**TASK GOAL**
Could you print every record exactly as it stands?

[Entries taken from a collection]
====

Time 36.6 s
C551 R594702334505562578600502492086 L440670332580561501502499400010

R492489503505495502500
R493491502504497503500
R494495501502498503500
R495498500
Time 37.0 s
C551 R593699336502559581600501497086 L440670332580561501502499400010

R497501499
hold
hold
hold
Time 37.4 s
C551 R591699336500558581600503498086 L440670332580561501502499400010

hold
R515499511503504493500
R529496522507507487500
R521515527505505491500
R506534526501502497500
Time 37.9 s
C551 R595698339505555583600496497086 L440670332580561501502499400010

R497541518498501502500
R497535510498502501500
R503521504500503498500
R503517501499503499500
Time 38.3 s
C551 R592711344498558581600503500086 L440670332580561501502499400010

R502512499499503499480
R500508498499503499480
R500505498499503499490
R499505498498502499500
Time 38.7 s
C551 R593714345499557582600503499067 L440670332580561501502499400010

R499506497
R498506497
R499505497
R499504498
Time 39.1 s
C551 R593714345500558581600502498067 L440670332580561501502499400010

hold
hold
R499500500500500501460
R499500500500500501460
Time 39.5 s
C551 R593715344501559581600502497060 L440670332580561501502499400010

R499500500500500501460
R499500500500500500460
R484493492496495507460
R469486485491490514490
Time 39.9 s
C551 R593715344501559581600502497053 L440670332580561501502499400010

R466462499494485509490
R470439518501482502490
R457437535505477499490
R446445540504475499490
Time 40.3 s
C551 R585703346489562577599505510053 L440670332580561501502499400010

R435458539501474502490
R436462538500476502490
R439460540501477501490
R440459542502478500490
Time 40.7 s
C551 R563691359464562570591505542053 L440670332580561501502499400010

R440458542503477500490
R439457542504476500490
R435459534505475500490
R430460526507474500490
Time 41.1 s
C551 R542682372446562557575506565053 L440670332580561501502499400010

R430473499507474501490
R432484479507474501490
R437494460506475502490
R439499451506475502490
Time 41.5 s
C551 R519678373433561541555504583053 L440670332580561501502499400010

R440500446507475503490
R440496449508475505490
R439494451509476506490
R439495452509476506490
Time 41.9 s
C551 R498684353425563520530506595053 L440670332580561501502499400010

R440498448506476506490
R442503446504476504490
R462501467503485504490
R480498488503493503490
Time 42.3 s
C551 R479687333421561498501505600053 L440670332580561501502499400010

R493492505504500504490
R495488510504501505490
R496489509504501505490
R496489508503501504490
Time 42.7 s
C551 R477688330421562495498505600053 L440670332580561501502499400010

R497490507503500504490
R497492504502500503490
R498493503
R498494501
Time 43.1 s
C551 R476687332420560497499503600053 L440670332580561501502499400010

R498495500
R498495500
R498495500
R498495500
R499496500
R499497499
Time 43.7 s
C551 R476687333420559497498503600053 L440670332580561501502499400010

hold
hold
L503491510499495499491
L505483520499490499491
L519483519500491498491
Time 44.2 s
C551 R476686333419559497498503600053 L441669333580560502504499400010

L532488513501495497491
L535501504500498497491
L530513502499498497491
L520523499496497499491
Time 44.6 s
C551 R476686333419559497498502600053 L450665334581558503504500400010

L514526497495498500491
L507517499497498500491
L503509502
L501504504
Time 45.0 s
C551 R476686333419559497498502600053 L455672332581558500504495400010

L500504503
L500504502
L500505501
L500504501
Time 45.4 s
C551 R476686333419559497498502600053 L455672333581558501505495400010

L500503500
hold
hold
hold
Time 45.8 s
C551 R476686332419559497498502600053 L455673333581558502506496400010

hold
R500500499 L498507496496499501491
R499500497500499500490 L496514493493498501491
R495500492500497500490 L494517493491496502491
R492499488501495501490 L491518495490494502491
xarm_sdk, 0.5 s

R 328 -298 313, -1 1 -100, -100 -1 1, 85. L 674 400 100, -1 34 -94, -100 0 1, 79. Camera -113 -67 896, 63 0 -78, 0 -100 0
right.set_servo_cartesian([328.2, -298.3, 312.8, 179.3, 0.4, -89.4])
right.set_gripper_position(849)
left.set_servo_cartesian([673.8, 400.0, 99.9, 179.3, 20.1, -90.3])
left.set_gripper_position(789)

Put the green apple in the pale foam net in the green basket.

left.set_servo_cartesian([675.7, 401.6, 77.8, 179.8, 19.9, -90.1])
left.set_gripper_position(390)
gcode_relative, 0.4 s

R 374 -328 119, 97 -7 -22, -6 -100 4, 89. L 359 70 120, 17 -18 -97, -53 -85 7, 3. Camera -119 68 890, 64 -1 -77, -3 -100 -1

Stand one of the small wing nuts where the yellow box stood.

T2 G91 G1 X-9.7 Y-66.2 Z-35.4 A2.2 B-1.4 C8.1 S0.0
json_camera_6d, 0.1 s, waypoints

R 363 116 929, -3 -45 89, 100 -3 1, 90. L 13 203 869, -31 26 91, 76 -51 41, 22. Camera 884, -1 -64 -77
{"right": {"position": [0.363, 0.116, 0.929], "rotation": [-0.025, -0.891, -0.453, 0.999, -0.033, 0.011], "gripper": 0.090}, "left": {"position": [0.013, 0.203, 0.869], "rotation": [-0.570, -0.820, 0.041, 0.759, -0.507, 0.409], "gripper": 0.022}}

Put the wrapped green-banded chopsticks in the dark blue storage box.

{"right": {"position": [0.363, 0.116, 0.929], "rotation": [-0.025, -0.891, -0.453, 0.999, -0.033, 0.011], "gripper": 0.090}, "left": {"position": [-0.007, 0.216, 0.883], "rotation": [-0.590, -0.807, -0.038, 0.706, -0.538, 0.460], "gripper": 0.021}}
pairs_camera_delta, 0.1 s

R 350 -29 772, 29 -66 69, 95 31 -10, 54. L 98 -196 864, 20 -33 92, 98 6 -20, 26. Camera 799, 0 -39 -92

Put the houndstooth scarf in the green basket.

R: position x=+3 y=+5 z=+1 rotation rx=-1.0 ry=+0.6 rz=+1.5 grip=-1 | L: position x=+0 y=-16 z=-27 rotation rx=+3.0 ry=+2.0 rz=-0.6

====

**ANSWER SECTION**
Time 36.6 s
C551 R594702334505562578600502492086 L440670332580561501502499400010

R492489503505495502500
R493491502504497503500
R494495501502498503500
R495498500
Time 37.0 s
C551 R593699336502559581600501497086 L440670332580561501502499400010

R497501499
hold
hold
hold
Time 37.4 s
C551 R591699336500558581600503498086 L440670332580561501502499400010

hold
R515499511503504493500
R529496522507507487500
R521515527505505491500
R506534526501502497500
Time 37.9 s
C551 R595698339505555583600496497086 L440670332580561501502499400010

R497541518498501502500
R497535510498502501500
R503521504500503498500
R503517501499503499500
Time 38.3 s
C551 R592711344498558581600503500086 L440670332580561501502499400010

R502512499499503499480
R500508498499503499480
R500505498499503499490
R499505498498502499500
Time 38.7 s
C551 R593714345499557582600503499067 L440670332580561501502499400010

R499506497
R498506497
R499505497
R499504498
Time 39.1 s
C551 R593714345500558581600502498067 L440670332580561501502499400010

hold
hold
R499500500500500501460
R499500500500500501460
Time 39.5 s
C551 R593715344501559581600502497060 L440670332580561501502499400010

R499500500500500501460
R499500500500500500460
R484493492496495507460
R469486485491490514490
Time 39.9 s
C551 R593715344501559581600502497053 L440670332580561501502499400010

R466462499494485509490
R470439518501482502490
R457437535505477499490
R446445540504475499490
Time 40.3 s
C551 R585703346489562577599505510053 L440670332580561501502499400010

R435458539501474502490
R436462538500476502490
R439460540501477501490
R440459542502478500490
Time 40.7 s
C551 R563691359464562570591505542053 L440670332580561501502499400010

R440458542503477500490
R439457542504476500490
R435459534505475500490
R430460526507474500490
Time 41.1 s
C551 R542682372446562557575506565053 L440670332580561501502499400010

R430473499507474501490
R432484479507474501490
R437494460506475502490
R439499451506475502490
Time 41.5 s
C551 R519678373433561541555504583053 L440670332580561501502499400010

R440500446507475503490
R440496449508475505490
R439494451509476506490
R439495452509476506490
Time 41.9 s
C551 R498684353425563520530506595053 L440670332580561501502499400010

R440498448506476506490
R442503446504476504490
R462501467503485504490
R480498488503493503490
Time 42.3 s
C551 R479687333421561498501505600053 L440670332580561501502499400010

R493492505504500504490
R495488510504501505490
R496489509504501505490
R496489508503501504490
Time 42.7 s
C551 R477688330421562495498505600053 L440670332580561501502499400010

R497490507503500504490
R497492504502500503490
R498493503
R498494501
Time 43.1 s
C551 R476687332420560497499503600053 L440670332580561501502499400010

R498495500
R498495500
R498495500
R498495500
R499496500
R499497499
Time 43.7 s
C551 R476687333420559497498503600053 L440670332580561501502499400010

hold
hold
L503491510499495499491
L505483520499490499491
L519483519500491498491
Time 44.2 s
C551 R476686333419559497498503600053 L441669333580560502504499400010

L532488513501495497491
L535501504500498497491
L530513502499498497491
L520523499496497499491
Time 44.6 s
C551 R476686333419559497498502600053 L450665334581558503504500400010

L514526497495498500491
L507517499497498500491
L503509502
L501504504
Time 45.0 s
C551 R476686333419559497498502600053 L455672332581558500504495400010

L500504503
L500504502
L500505501
L500504501
Time 45.4 s
C551 R476686333419559497498502600053 L455672333581558501505495400010

L500503500
hold
hold
hold
Time 45.8 s
C551 R476686332419559497498502600053 L455673333581558502506496400010

hold
R500500499 L498507496496499501491
R499500497500499500490 L496514493493498501491
R495500492500497500490 L494517493491496502491
R492499488501495501490 L491518495490494502491
xarm_sdk, 0.5 s

R 328 -298 313, -1 1 -100, -100 -1 1, 85. L 674 400 100, -1 34 -94, -100 0 1, 79. Camera -113 -67 896, 63 0 -78, 0 -100 0
right.set_servo_cartesian([328.2, -298.3, 312.8, 179.3, 0.4, -89.4])
right.set_gripper_position(849)
left.set_servo_cartesian([673.8, 400.0, 99.9, 179.3, 20.1, -90.3])
left.set_gripper_position(789)

Put the green apple in the pale foam net in the green basket.

left.set_servo_cartesian([675.7, 401.6, 77.8, 179.8, 19.9, -90.1])
left.set_gripper_position(390)
gcode_relative, 0.4 s

R 374 -328 119, 97 -7 -22, -6 -100 4, 89. L 359 70 120, 17 -18 -97, -53 -85 7, 3. Camera -119 68 890, 64 -1 -77, -3 -100 -1

Stand one of the small wing nuts where the yellow box stood.

T2 G91 G1 X-9.7 Y-66.2 Z-35.4 A2.2 B-1.4 C8.1 S0.0
json_camera_6d, 0.1 s, waypoints

R 363 116 929, -3 -45 89, 100 -3 1, 90. L 13 203 869, -31 26 91, 76 -51 41, 22. Camera 884, -1 -64 -77
{"right": {"position": [0.363, 0.116, 0.929], "rotation": [-0.025, -0.891, -0.453, 0.999, -0.033, 0.011], "gripper": 0.090}, "left": {"position": [0.013, 0.203, 0.869], "rotation": [-0.570, -0.820, 0.041, 0.759, -0.507, 0.409], "gripper": 0.022}}

Put the wrapped green-banded chopsticks in the dark blue storage box.

{"right": {"position": [0.363, 0.116, 0.929], "rotation": [-0.025, -0.891, -0.453, 0.999, -0.033, 0.011], "gripper": 0.090}, "left": {"position": [-0.007, 0.216, 0.883], "rotation": [-0.590, -0.807, -0.038, 0.706, -0.538, 0.460], "gripper": 0.021}}
pairs_camera_delta, 0.1 s

R 350 -29 772, 29 -66 69, 95 31 -10, 54. L 98 -196 864, 20 -33 92, 98 6 -20, 26. Camera 799, 0 -39 -92

Put the houndstooth scarf in the green basket.

R: position x=+3 y=+5 z=+1 rotation rx=-1.0 ry=+0.6 rz=+1.5 grip=-1 | L: position x=+0 y=-16 z=-27 rotation rx=+3.0 ry=+2.0 rz=-0.6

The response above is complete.